Restored function order

rampitec added inline comments.Mar 20 2017, 10:22 AM
lib/Target/AMDGPU/GCNIterativeScheduler.cpp
472

Please check the original code:

void GCNScheduleDAGMILive::finalizeSchedule() {
  // Retry function scheduling if we found resulting occupancy and it is
  // lower than used for first pass scheduling. This will give more freedom
  // to schedule low register pressure blocks.
  // Code is partially copied from MachineSchedulerBase::scheduleRegions().

  if (!LIS || StartingOccupancy <= MinOccupancy)
    return;

I.e. the second pass was inhibited if we have stayed within starting occupancy.

test/CodeGen/AMDGPU/schedule-regpressure-limit.ll
6

Maybe change check: {{[12][0-9]$}} for GCNMaxOccupancy and {{[01][0-9]$}} for MinReg?

test/CodeGen/AMDGPU/schedule-regpressure-limit2.ll
12

Do not want an optimistic [0-...]? ;)

vpykhtin added inline comments.Mar 20 2017, 10:43 AM
lib/Target/AMDGPU/GCNIterativeScheduler.cpp
472

Well, its constrained by const int NumPasses = Occ < TgtOcc ? 2 : 1; above, line 464.

Actually the most strange thing is that I don't need second pass at all because I now target occupancy beforehand due to sorting by pressure.
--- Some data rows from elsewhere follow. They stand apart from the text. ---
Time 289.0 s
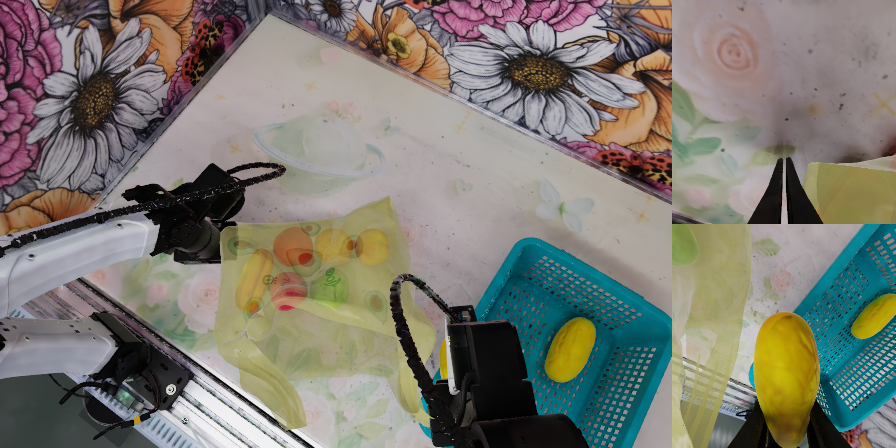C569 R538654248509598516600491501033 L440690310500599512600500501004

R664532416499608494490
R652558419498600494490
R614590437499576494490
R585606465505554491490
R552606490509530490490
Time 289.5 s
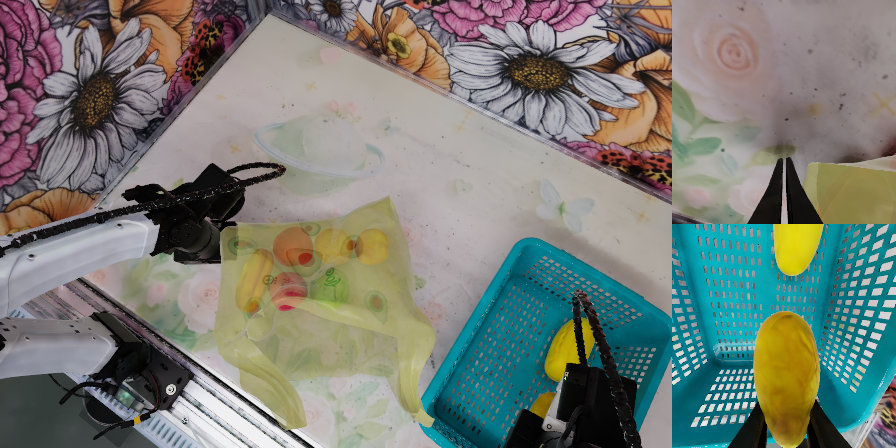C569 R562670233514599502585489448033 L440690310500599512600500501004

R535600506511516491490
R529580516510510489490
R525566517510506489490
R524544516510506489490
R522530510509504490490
The reason I left two passes is that it somehow helps with performance.

test/CodeGen/AMDGPU/schedule-regpressure-limit.ll
6

After you introduced alias analisys this test contains a lot of merged load stores, therefore regpressure isn't much different now.

test/CodeGen/AMDGPU/schedule-regpressure-limit2.ll
12

I'm not sure it uses leading zero, it should be probably [1-9]?[0-9]

rampitec accepted this revision.Mar 20 2017, 10:48 AM

LGTM

test/CodeGen/AMDGPU/schedule-regpressure-limit2.ll
12

I think you are right.

This revision is now accepted and ready to land.Mar 20 2017, 10:48 AM
This revision was automatically updated to reflect the committed changes.